フランツ・トスト独占インタビュー|F1世界王者を輩出……今季限りで引退するアルファタウリF1代表、最大の実績は通算”2勝”にあらず
レッドブル・レーシングの姉妹チームであるトロロッソと、その後身のアルファタウリで18年に渡り手腕を振るったフランツ・トストが、2023年シーズン終了後にチーム代表の座を退くこととなった。
現職のチーム代表の在任期間としては、レッドブルのチーム代表であるクリスチャン・ホーナーに次いで2番目に長い。イタリアのファエンツァに拠点を構えるトロロッソ/アルファタウリの成績は、レッドブルに遠く及ぶモノではないが、チームの存続意義に問題はない。
チームは一貫して、若いF1ドライバーを育成することを目的としていた。

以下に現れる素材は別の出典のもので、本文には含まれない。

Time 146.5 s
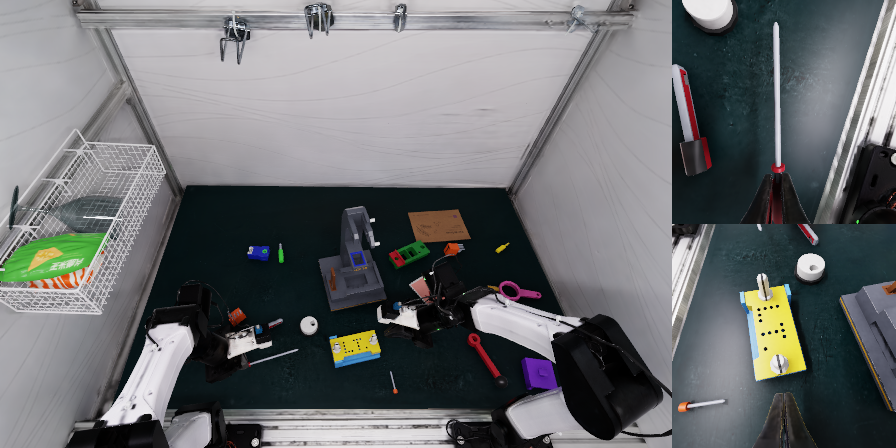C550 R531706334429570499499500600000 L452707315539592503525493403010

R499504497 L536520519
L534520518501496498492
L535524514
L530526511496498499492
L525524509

だからこそ、レッドブルへセバスチャン・ベッテルやマックス・フェルスタッペンという世界タイトルを獲得できる逸材を送り出すことができた。そして、トロロッソやアルファタウリを経たその他のドライバーも、多くはF1で活躍したり、フォーミュラEや世界耐久選手権といった別カテゴリーでも成功を収めたりしている。
チームがコース上で残した成績という点では、2008年にベッテル、2020年に現アルピーヌのピエール・ガスリーが残したイタリアGPでの2勝が際立っている。しかし、トスト自身はコース上での結果よりも全体を捉えることを好む。そして、その姿勢がかつてミナルディと呼ばれたチームを強力な育成組織として変革することに寄与したのだ。
「(レッドブル共同創設者の)ディートリッヒ・マテシッツから電話がかかってきて、今からイタリアへ行けと伝えられた」とトストはチーム代表就任当時を振り返る。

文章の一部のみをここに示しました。